Despite its preference for headline hogging, Dubai isn't actually that big a city - just over two million souls at the last count. It's not particularly spread out either (although it is permanently expanding), meaning you can get from one side to the other in a relatively short space of time. That said, it's not the most pedestrian-friendly of places and getting around generally requires the use of something motorised rather than just two legs. Thankfully, this is usually very simple. Gone are the days of monumental traffic jams or tedious waits for taxis. Getting from one spot to the next without losing too much sweat in the process is a breeze.
Despite billions invested in public transport, the humble taxi is still the most popular and handy way to get around. Cheap and plentiful, the beige-coloured Dubai cab can be found almost everywhere, with long lines of them usually waiting at busy spots such as malls.
There's a minimum spend in each of 10 dirhams, but this will get you a decent distance. A trip across town shouldn't set you back any more than 40-50 dirhams. Make sure you get some change before you get in though - your friendly cabby won't be so friendly if you hand him a 500 dirham note at the other end.
Most taxi drivers are friendly and speak enough English to understand where you want to go (unless they're new, in which case they might ask a few people on the way). They're mainly from India or Pakistan, but there are also a few Egyptians (noticeable for their slightly more erratic driving style).
Launched with huge fanfare in 2009, the Dubai Metro is one futuristic beast, featuring blue-and-silver driverless trains that shuttle passengers on a monorail between space-aged cocoon-like stations. The carriages are near spotless (nobody would dare graffiti), the platforms extremely well maintained (and all air conditioned) and the journey extremely smooth.
The only issue is that it's mainly aimed at residents, and - aside from malls - doesn't really link up the main tourist spots. There is currently one line in operation, the red line, (another - the green line - is due to open next year), which links the airports to various points, including Deira City Centre mall and the Mall of the Emirates, but you'll probably be needing a taxi ride some part of the way if you're heading to a hotel or beach. All of the stations come with taxi ranks.

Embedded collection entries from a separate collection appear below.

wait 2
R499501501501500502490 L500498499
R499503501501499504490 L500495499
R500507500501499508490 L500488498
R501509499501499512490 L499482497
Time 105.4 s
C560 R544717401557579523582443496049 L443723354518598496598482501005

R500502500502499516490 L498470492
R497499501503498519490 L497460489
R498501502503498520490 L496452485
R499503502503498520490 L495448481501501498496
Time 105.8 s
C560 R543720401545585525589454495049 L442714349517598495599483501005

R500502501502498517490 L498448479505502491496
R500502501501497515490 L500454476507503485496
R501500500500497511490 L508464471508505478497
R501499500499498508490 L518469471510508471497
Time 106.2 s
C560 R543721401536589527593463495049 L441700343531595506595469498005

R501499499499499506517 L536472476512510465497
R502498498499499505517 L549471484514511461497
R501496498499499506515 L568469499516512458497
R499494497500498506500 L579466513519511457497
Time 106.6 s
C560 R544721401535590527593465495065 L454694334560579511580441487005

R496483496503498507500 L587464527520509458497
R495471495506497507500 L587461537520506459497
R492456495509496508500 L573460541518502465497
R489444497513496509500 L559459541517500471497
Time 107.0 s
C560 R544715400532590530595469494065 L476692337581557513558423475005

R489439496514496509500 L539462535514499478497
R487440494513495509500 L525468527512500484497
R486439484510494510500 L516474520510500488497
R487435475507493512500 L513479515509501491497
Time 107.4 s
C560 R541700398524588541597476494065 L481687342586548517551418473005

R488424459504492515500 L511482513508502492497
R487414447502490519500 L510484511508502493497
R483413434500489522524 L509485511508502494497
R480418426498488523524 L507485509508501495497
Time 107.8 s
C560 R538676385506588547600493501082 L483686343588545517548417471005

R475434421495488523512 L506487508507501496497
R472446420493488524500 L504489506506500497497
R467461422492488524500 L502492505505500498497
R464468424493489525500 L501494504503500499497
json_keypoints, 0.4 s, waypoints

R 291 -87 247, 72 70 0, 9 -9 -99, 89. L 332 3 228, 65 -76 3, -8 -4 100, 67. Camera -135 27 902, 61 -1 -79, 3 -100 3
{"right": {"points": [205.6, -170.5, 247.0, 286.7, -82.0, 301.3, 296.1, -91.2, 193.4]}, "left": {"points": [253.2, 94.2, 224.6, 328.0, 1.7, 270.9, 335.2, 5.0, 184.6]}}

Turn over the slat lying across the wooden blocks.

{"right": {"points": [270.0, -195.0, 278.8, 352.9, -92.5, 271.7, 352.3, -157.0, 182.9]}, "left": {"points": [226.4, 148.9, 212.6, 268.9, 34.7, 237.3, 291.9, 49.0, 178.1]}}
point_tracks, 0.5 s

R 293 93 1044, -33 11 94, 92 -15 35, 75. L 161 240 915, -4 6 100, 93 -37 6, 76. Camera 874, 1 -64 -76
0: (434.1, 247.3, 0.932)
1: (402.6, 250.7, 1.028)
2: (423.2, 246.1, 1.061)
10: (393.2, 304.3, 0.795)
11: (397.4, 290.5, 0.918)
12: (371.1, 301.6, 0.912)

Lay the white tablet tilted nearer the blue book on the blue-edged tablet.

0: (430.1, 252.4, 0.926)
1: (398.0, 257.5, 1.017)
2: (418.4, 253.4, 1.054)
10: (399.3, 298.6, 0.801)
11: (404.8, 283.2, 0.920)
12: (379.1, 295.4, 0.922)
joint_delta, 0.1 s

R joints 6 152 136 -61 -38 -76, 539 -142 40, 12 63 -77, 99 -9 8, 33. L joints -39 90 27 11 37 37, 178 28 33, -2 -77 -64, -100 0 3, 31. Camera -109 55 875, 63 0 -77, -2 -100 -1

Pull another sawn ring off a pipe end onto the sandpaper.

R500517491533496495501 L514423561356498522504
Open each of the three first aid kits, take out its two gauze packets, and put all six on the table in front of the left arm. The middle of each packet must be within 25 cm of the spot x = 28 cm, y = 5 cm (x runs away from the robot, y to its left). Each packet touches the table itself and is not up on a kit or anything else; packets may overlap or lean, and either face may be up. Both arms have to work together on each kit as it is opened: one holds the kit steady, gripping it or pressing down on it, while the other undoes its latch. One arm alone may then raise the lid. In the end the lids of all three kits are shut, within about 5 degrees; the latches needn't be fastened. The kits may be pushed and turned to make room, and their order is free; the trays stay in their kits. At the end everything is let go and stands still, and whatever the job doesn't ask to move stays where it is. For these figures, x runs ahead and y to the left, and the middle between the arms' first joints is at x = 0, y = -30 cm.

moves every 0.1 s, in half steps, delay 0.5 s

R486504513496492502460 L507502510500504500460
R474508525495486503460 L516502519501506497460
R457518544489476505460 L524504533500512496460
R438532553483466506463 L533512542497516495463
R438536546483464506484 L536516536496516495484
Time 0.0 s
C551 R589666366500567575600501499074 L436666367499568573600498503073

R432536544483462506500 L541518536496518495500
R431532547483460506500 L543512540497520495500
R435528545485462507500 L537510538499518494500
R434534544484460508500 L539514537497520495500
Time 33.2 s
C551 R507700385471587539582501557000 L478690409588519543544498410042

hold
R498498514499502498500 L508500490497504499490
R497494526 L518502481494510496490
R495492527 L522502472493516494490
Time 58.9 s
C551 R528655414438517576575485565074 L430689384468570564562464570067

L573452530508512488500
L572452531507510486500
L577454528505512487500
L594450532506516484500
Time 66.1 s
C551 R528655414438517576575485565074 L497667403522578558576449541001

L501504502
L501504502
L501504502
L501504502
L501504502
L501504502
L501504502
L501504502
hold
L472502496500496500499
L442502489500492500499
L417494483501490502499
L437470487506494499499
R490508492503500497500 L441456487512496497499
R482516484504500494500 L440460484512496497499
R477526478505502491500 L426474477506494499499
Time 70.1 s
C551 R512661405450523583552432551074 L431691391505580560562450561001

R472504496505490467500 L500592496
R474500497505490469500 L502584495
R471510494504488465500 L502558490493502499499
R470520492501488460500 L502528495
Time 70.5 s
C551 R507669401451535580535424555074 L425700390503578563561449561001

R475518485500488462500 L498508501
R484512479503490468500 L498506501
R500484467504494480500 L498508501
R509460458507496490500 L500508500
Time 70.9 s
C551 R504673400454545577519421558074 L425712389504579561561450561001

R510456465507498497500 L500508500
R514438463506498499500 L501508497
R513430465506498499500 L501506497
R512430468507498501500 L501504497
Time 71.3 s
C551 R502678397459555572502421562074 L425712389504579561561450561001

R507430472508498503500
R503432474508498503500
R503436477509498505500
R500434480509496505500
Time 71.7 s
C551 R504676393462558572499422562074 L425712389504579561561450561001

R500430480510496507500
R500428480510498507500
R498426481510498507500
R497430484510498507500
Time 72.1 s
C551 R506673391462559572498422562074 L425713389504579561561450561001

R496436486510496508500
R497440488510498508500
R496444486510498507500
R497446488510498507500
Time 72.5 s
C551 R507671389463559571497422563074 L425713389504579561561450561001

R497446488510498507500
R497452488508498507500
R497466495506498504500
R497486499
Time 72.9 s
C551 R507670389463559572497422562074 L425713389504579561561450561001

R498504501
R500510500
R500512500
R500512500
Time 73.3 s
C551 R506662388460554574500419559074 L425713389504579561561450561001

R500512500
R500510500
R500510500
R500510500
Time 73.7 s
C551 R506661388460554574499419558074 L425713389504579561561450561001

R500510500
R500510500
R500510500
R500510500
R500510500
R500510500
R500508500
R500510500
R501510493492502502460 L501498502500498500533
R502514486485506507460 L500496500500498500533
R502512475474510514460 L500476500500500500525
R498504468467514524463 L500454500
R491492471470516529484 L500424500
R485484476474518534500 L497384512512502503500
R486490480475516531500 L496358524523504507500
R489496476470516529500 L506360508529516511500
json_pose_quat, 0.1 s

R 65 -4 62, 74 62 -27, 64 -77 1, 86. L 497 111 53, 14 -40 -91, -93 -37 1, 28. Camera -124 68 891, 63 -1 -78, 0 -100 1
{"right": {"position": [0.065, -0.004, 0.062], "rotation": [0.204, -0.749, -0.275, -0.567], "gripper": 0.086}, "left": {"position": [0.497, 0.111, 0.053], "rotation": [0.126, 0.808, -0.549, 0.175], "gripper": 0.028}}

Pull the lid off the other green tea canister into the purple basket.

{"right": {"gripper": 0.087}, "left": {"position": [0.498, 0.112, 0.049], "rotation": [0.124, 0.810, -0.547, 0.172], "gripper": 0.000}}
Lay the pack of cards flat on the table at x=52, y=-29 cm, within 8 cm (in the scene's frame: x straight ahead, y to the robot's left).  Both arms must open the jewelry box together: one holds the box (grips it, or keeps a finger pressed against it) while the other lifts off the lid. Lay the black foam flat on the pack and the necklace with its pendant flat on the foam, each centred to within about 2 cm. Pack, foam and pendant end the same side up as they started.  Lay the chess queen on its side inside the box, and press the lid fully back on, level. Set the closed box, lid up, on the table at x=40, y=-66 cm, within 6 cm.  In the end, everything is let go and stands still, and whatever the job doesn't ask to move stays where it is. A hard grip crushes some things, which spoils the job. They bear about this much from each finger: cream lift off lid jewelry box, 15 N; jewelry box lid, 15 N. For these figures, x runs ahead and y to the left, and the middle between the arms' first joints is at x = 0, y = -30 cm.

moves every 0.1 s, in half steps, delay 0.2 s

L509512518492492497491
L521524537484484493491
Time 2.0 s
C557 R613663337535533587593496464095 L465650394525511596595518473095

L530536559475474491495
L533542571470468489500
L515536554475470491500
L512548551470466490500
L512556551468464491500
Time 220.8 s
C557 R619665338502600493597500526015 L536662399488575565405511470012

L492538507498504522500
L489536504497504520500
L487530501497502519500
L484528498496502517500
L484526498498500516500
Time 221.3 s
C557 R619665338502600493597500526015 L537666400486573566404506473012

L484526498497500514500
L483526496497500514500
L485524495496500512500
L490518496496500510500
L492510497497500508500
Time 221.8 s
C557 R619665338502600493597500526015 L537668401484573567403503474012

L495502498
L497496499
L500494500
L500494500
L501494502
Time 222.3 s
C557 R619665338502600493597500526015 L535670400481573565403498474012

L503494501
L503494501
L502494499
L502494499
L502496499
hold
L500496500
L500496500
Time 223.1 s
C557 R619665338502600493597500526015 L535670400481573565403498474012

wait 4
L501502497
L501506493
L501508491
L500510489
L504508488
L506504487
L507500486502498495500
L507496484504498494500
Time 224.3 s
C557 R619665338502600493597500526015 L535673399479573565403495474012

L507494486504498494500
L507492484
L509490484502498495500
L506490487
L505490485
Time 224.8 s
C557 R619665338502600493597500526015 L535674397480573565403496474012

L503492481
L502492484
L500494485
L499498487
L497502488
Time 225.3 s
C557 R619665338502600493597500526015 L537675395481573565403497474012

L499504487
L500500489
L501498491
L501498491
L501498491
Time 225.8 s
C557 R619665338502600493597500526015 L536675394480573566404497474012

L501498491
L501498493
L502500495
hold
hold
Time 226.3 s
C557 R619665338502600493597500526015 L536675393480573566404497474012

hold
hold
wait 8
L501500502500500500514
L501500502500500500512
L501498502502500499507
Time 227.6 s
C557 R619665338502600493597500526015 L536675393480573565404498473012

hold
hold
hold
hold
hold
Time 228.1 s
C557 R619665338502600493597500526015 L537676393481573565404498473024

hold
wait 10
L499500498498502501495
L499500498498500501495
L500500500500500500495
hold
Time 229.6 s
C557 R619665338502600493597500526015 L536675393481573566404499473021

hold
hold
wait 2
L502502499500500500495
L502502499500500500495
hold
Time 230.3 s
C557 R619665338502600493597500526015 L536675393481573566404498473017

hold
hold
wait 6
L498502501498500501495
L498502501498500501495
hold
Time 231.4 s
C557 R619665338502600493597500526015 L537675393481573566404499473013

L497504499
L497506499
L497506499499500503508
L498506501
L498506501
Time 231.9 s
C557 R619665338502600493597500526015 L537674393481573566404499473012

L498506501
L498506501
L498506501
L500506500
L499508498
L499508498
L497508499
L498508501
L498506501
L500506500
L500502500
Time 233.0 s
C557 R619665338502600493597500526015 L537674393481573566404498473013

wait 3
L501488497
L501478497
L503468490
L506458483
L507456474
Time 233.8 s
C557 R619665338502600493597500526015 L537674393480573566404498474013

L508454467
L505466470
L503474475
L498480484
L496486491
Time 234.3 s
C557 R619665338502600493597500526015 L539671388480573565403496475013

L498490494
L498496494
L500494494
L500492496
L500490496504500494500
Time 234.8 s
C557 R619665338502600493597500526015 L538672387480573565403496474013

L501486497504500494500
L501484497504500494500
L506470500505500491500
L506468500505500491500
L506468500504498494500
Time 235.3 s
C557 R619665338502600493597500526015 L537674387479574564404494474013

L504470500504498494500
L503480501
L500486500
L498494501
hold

That said, they are extremely cheap. Tickets range from 2 dirham to 6.50 dirhams and can be bought at any of the stations. Trains run from 6am to 11pm, Saturday to Thursday and from 2pm to midnight on Fridays (dubaimetro.eu).
There is a well-serviced bus network, but it's rarely used by tourists. Without wanting to totally dismiss a much-used form of public transport, I'd advise visitors to use the Dubai Metro or taxis to get around, as the buses are known to be somewhat late and rather slow.